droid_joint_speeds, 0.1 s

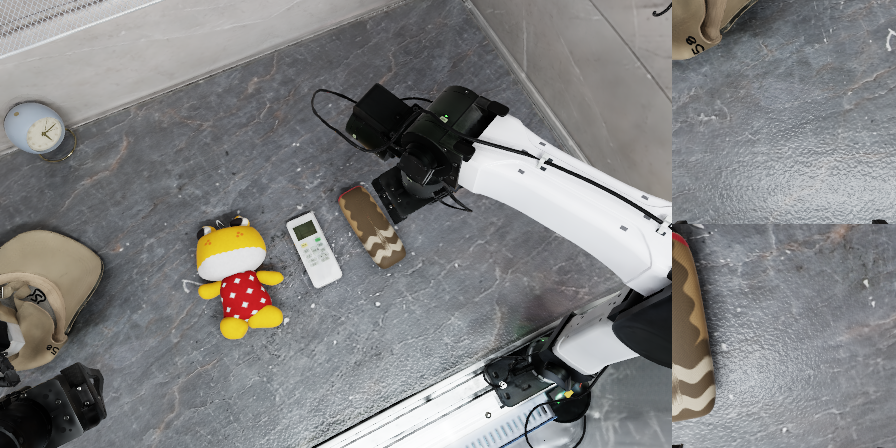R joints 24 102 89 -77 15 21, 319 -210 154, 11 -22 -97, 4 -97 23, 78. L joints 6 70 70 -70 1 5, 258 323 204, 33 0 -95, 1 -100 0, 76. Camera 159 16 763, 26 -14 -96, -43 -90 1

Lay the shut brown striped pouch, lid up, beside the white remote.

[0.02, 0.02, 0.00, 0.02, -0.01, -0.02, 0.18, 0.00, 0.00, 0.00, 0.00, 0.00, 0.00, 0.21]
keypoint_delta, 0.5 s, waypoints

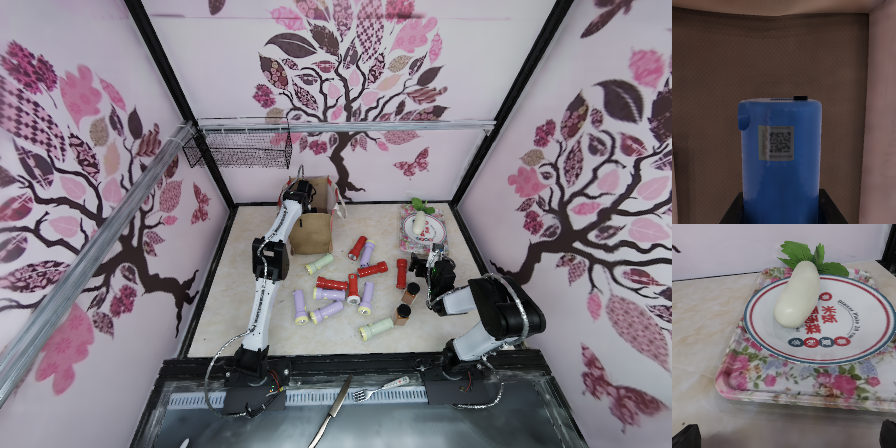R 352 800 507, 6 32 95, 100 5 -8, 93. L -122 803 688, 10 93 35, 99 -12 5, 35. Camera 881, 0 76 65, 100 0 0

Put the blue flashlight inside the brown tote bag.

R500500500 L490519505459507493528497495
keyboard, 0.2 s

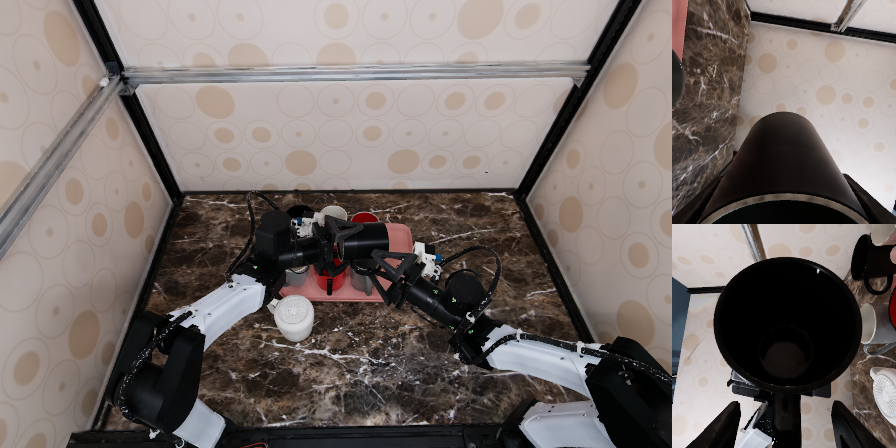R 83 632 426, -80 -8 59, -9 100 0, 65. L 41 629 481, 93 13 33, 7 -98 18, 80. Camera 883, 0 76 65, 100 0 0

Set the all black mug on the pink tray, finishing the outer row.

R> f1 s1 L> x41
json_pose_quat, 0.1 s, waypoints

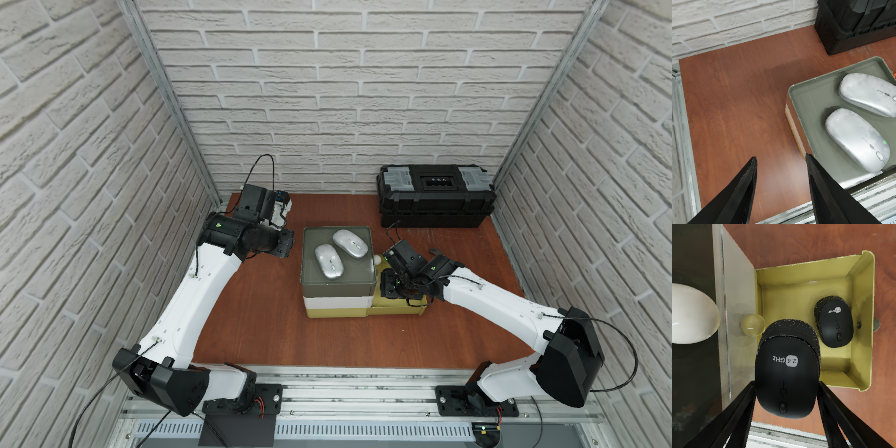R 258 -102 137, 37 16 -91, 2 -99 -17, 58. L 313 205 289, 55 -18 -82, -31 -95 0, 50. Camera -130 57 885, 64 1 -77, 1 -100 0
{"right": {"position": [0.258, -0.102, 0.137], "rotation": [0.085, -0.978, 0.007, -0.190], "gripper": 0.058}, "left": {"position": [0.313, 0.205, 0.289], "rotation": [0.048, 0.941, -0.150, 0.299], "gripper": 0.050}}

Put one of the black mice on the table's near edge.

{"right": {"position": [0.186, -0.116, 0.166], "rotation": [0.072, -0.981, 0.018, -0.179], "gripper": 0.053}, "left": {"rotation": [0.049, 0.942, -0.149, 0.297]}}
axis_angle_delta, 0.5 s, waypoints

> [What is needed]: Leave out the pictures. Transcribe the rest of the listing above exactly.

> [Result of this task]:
droid_joint_speeds, 0.1 s

R joints 24 102 89 -77 15 21, 319 -210 154, 11 -22 -97, 4 -97 23, 78. L joints 6 70 70 -70 1 5, 258 323 204, 33 0 -95, 1 -100 0, 76. Camera 159 16 763, 26 -14 -96, -43 -90 1

Lay the shut brown striped pouch, lid up, beside the white remote.

[0.02, 0.02, 0.00, 0.02, -0.01, -0.02, 0.18, 0.00, 0.00, 0.00, 0.00, 0.00, 0.00, 0.21]
keypoint_delta, 0.5 s, waypoints

R 352 800 507, 6 32 95, 100 5 -8, 93. L -122 803 688, 10 93 35, 99 -12 5, 35. Camera 881, 0 76 65, 100 0 0

Put the blue flashlight inside the brown tote bag.

R500500500 L490519505459507493528497495
keyboard, 0.2 s

R 83 632 426, -80 -8 59, -9 100 0, 65. L 41 629 481, 93 13 33, 7 -98 18, 80. Camera 883, 0 76 65, 100 0 0

Set the all black mug on the pink tray, finishing the outer row.

R> f1 s1 L> x41
json_pose_quat, 0.1 s, waypoints

R 258 -102 137, 37 16 -91, 2 -99 -17, 58. L 313 205 289, 55 -18 -82, -31 -95 0, 50. Camera -130 57 885, 64 1 -77, 1 -100 0
{"right": {"position": [0.258, -0.102, 0.137], "rotation": [0.085, -0.978, 0.007, -0.190], "gripper": 0.058}, "left": {"position": [0.313, 0.205, 0.289], "rotation": [0.048, 0.941, -0.150, 0.299], "gripper": 0.050}}

Put one of the black mice on the table's near edge.

{"right": {"position": [0.186, -0.116, 0.166], "rotation": [0.072, -0.981, 0.018, -0.179], "gripper": 0.053}, "left": {"rotation": [0.049, 0.942, -0.149, 0.297]}}
axis_angle_delta, 0.5 s, waypoints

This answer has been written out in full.